In a forest of Colombia, a multi-colored hen waited its flip to strategy the hen feeder. When it lastly got here shut, the onlooking scientists have been shocked.
On its left facet, the green honeycreeper bird had the “grass green” coloring of a feminine — however on its proper facet, it had the “aqua blue” coloring of a male, in accordance with a examine revealed Dec. 8 within the Journal of Field Ornithology.
Researchers recognized it as a particularly uncommon case of bilateral gynandromorphy.
“Bilateral gynandromorphy is the condition in which one side of an organism exhibits male characters and the other female,” the examine mentioned. “The phenomenon is thought to arise as a result of an error during egg meiosis (cell division), with subsequent double fertilization by separate sperm.”
Photos present the half-male, half-female inexperienced honeycreeper. Its coloring is distinctly break up down the center of its physique. The division isn’t excellent, and some feathers bleed onto the opposite facet.
“It is very striking; I was very privileged to see it,” Hamish Spencer, the examine’s lead creator, instructed the University of Otago in a Dec. 12 information launch.
Researchers noticed, photographed and filmed the uncommon hen for 21 months between October 2021 and June 2023, the examine mentioned. During this time, it frequented a feeding station in Villamaría, permitting researchers to check its conduct.

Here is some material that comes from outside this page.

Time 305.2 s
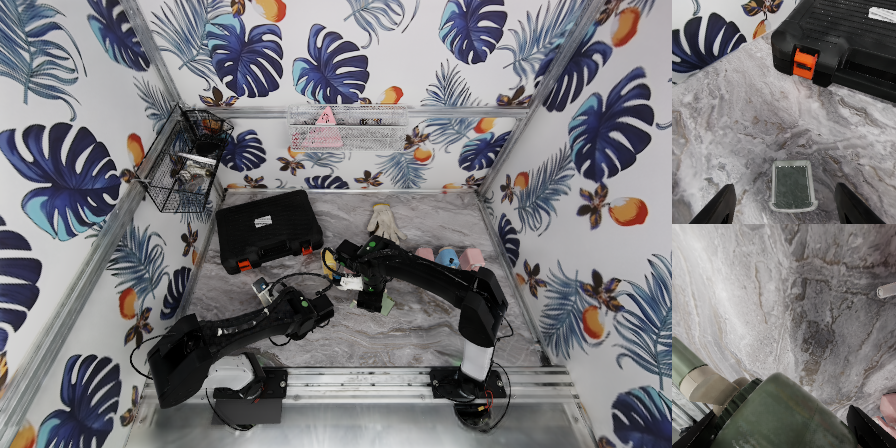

The distinctive inexperienced honeycreeper “was inclined to be a loner,” researchers mentioned. It prevented different inexperienced honeycreepers and infrequently waited till others left earlier than approaching feeding stations. But it was “not differentially harassed” by different birds.
A brief video shared by researchers on figshare exhibits the rare bird watching its environment.
Researchers mentioned it was “impossible to tell” what the half-male, half-female hen’s inner anatomy was however, based mostly on different examples, they anticipated its organs to match its exterior coloring.
Similarly, they might not inform if the uncommon hen was in a position to reproduce however doubted it might based mostly on its basic avoidance of different inexperienced honeycreepers.
Other bilateral gynandromorph birds have been seen in secure mating pairs, reproducing and behaviorally functioning as each men and women, the examine mentioned. These behaviors sometimes diverse with every individual hen.
“Many birdwatchers could go their whole lives and not see a bilateral gynandromorph in any species of bird,” Spencer mentioned. “The phenomenon is extremely rare in birds.”
Researchers mentioned whereas that is the second time the phenomenon has been documented in a inexperienced honeycreeper, it marks the primary such discovery in “a living bird.”
The analysis staff included John Murillo, Edwin Campbell-Thompson, Thomas Bishop, Caroline Beck and Hamish Spencer.